Reza Baqir, former Governor of the Central Bank of Pakistan and now employed by consulting firm Alvarez & Marsal, stated bluntly: "Anything that may affect the effectiveness of capital controls worries me extremely."
Stablecoins Accelerate Penetration in Emerging Markets
The expansion momentum of U.S. dollar stablecoins in emerging markets cannot be ignored. With the depreciation of local currencies and high inflation in some emerging markets, more and more local residents have begun to use U.S. dollar stablecoins as an important tool to hedge against local currency risks, avoid high inflation pressures, and bypass international payment restrictions.
Estimates from Standard Chartered Bank analysts show that the scale of U.S. dollar stablecoin savings held by residents in emerging markets may grow from 173 billion US dollars at the end of last year to 1.22 trillion US dollars by the end of 2028—although this scale will still only be equivalent to about 2% of the total bank deposits in these countries at that time.
Standard Chartered Bank also predicts that the regions with the strongest growth in U.S. dollar stablecoin holdings will be concentrated in countries that have recently experienced balance of payments crises or are under IMF stabilization programs, including Egypt, Pakistan and Bangladesh.
Slow Progress in Formulating Regulatory Rules
Faced with the rapid expansion of stablecoins, global regulatory coordination has fallen into a state of lag. Andrew Bailey, Chairman of the Financial Stability Board and Governor of the Bank of England, admitted that the progress of the international community in formulating unified regulatory rules for stablecoins has slowed down significantly. "If you had asked me a year ago, I would have said we were moving fast. But I think this is an issue we will soon have to face and resolve."
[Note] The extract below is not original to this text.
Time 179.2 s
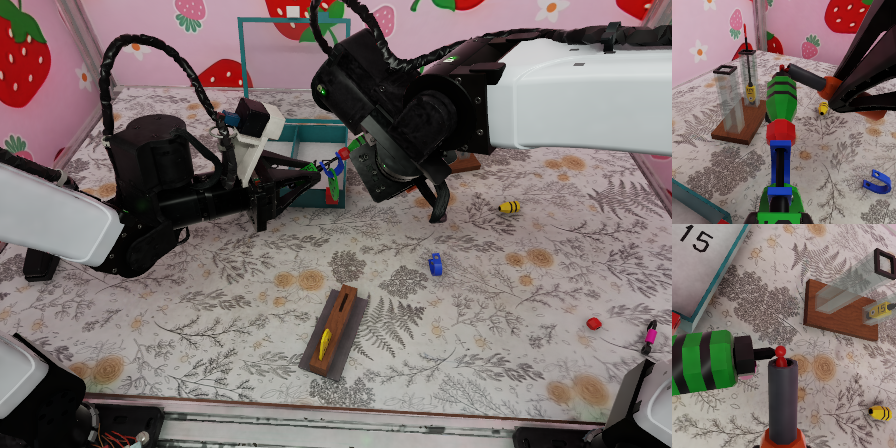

At the same time, the Financial Action Task Force (FATF), the global authority on anti-money laundering, clearly warned in a report released in March this year that stablecoins "are highly attractive to criminals" and that virtual currencies are increasingly becoming "the preferred method for laundering proceeds from ransomware, phishing and other cybercrimes."
Currently, the regulatory responses to stablecoins vary across countries. Among them, Brazil has revised relevant legislation, incorporated stablecoin providers into the scope of bank anti-money laundering compliance supervision, and set a ceiling of 100,000 US dollars for many cross-border transfers.
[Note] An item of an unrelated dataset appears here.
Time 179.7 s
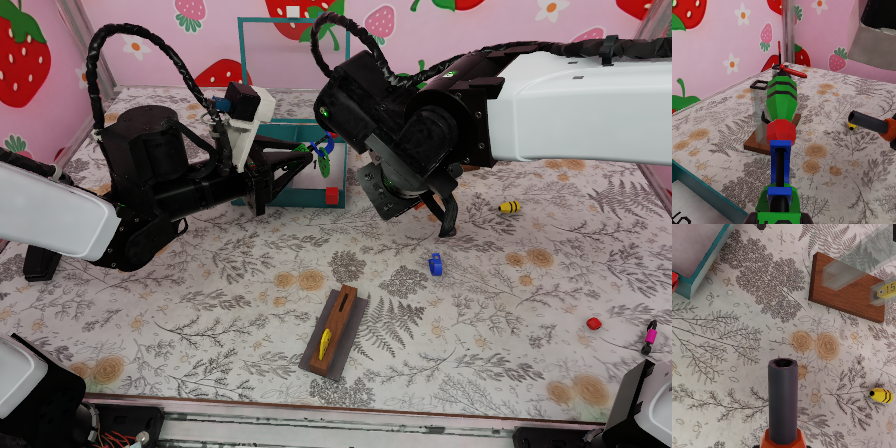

Dan Katz, former U.S. Treasury Chief of Staff at the IMF and current Deputy Director of the IMF, holds a relatively optimistic stance. He believes that stablecoins help increase market competition in the payment field and reduce payment costs, and stated that countries can effectively resist the rise of dollarization pressure by "improving macroeconomic frameworks."
As an important forum for central banks around the world, the Bank for International Settlements (BIS) has long maintained a prudent attitude towards stablecoins. Last year, the BIS clearly pointed out that such new types of digital cash "perform poorly" in meeting the key criteria for becoming real money and are difficult to assume the role of a pillar of the monetary system.